STA, 16 December - A school in the lakeside town of Bled has been closed mid school year, hence leaving 33 pupils without classes. They are now home-schooled. The school was operating without approval and did not meet the required conditions, the web portal 24ur.com has reported. It also promoted itself as a Waldorf school despite not getting Waldorf certified.
The plan for the school, named Radost Življenja (Joy of Life), had been long time in the making and in early 2020 it started to materialise. After facilities and staff were already secured and pupils enrolled, it transpired that the school had problems in obtaining approval to actually operate.
Its application to be accredited was denied by the Education Ministry, as the school was not in compliance with state standards, the ministry said.
The school was also beset with financial problems as unpaid bills had been piling up. It was shut down on 19 November, 24ur.com said on Wednesday.
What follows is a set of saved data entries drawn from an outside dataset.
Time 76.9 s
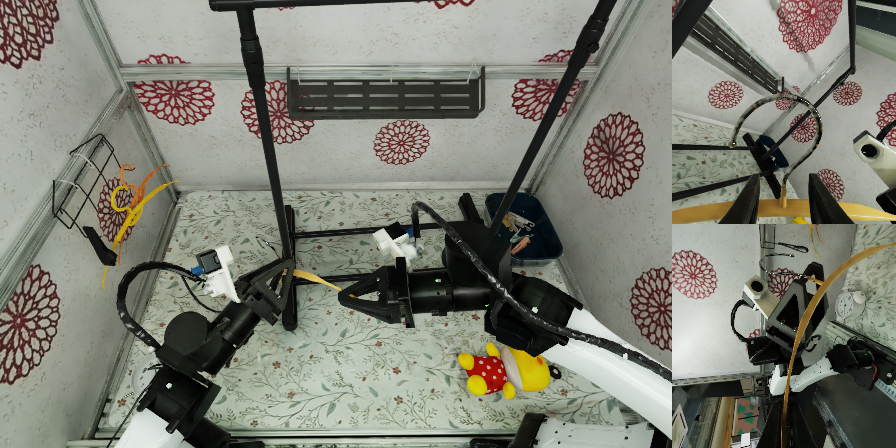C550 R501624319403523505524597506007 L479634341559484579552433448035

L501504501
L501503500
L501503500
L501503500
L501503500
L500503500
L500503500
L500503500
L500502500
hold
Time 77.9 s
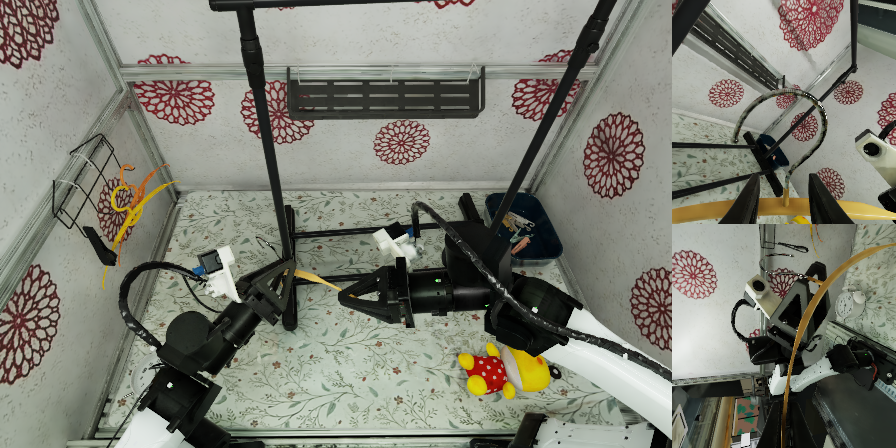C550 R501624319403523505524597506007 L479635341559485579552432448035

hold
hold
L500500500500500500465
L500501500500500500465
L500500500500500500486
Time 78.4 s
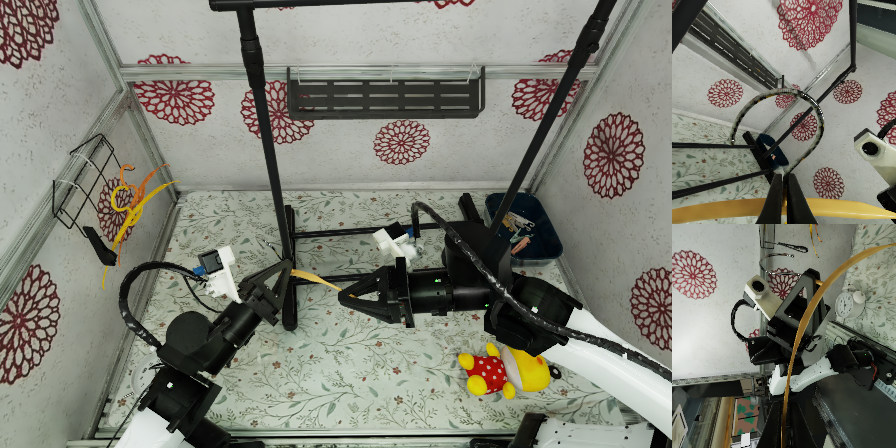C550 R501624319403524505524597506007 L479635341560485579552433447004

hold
Parents who enrolled their children in the school knew that the educational institution was not yet approved at the time, the ministry added. The parents had been granted a home-schooling status, under which parents may either educate their child at home themselves or are helped at this activity by someone else.
The latter is not required to meet any conditions, however the home-schooled children must pass an assessment carried out by the primary school in which they are enrolled. If they fail to do that, they are no longer allowed to be home schooled.
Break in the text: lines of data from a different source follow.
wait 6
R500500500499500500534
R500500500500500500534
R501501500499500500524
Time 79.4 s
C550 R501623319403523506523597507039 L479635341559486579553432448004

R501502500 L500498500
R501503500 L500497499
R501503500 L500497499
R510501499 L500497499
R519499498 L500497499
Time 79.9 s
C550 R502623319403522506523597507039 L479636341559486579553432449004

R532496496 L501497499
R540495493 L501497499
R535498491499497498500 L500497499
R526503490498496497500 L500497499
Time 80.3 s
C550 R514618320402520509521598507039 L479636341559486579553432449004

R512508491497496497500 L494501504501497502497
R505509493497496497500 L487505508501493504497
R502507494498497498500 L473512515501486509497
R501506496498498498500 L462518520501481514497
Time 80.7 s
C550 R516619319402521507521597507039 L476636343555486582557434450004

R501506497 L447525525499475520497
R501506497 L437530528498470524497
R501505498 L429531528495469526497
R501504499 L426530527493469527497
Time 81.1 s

Seeking assistance after being denied state approval, the Bled school's head teacher Valentina Erznožnik contacted the Livada primary school in Ljubljana, which was willing to enrol the former's pupils.
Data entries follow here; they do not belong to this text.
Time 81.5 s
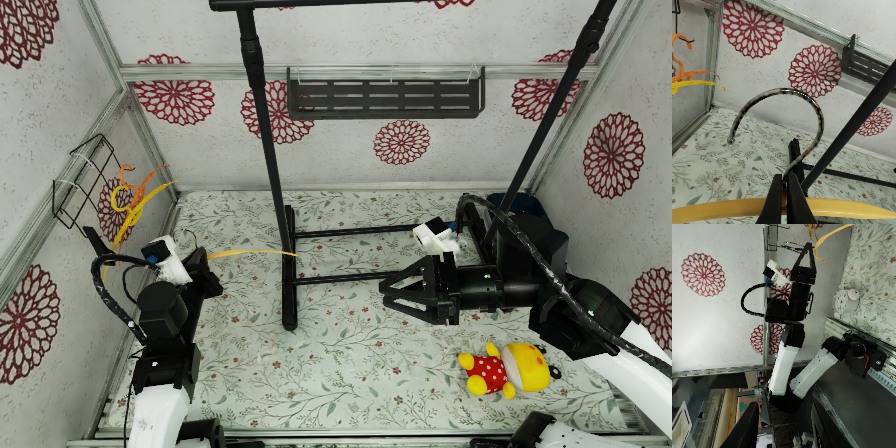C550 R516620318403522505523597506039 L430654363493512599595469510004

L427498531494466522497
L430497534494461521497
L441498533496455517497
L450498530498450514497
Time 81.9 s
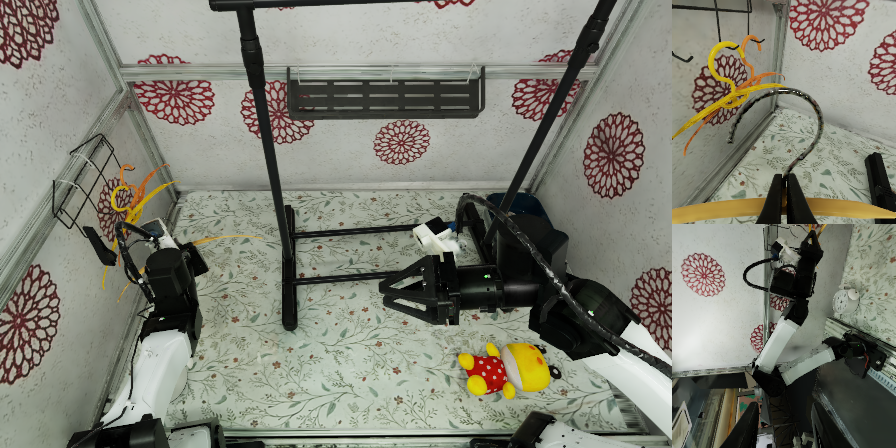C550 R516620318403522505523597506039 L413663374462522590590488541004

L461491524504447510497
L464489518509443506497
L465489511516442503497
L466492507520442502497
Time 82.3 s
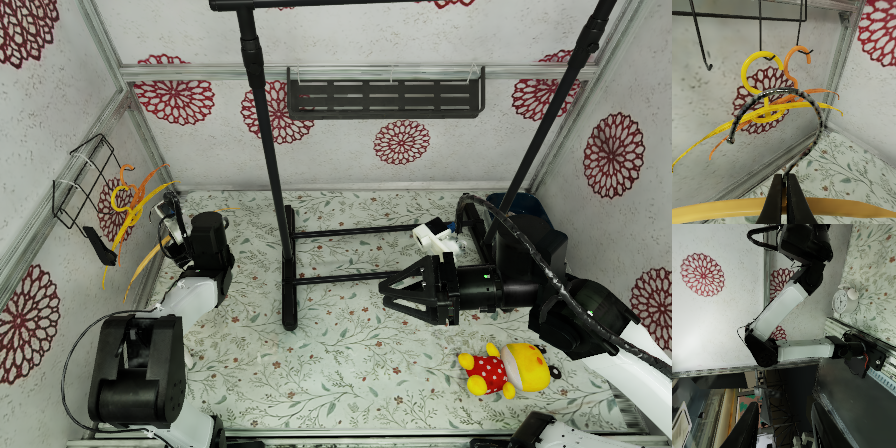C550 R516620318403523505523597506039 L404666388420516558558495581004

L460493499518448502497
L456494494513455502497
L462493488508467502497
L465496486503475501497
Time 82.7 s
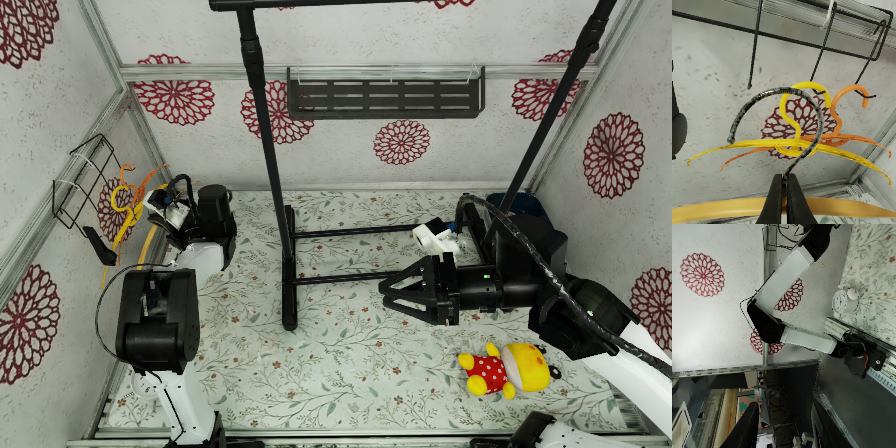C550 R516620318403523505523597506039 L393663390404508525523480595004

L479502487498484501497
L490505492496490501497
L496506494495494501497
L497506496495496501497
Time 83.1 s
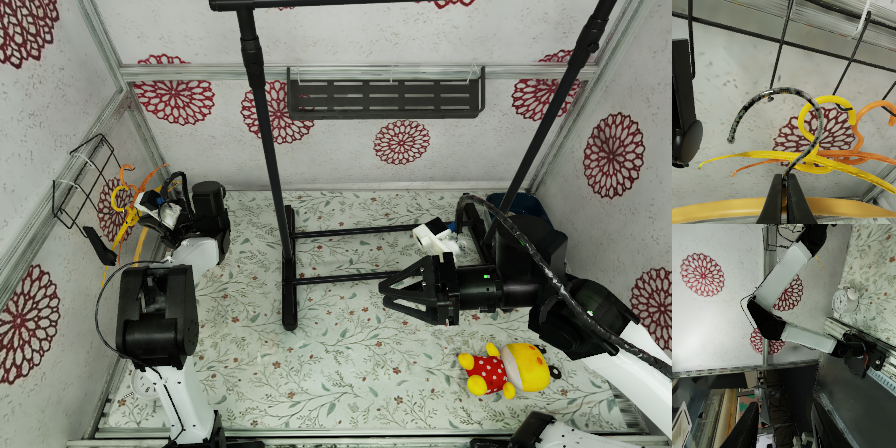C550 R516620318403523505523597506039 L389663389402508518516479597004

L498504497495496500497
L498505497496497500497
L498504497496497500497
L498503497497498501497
Goran Popović, the head teacher of the Ljubljana school, explained that Joy of Life had not been the only school under which children were enrolled in Livada and home schooled at the same time. Such pupils have their exams at the end of the school year, he added.
The Bled school promoted itself as a Waldorf school, however it seems that it did not obtain a relevant certificate to do so.
Iztok Kordiš, the director of the Ljubljana Waldorf School, does not consider the Bled school to be worthy of Waldorf status. The Joy of Life school had called itself a Waldorf institution before it was actually opened without even familiarising itself with the procedures needed to be implemented to become such a school, he said.
"We have to look after quality and the Waldorf name. Not everyone can just think of it and become a Waldorf school," he told 24ur.com, adding that the Bled school had been doing everything its own way and acting as if it had it all sorted out.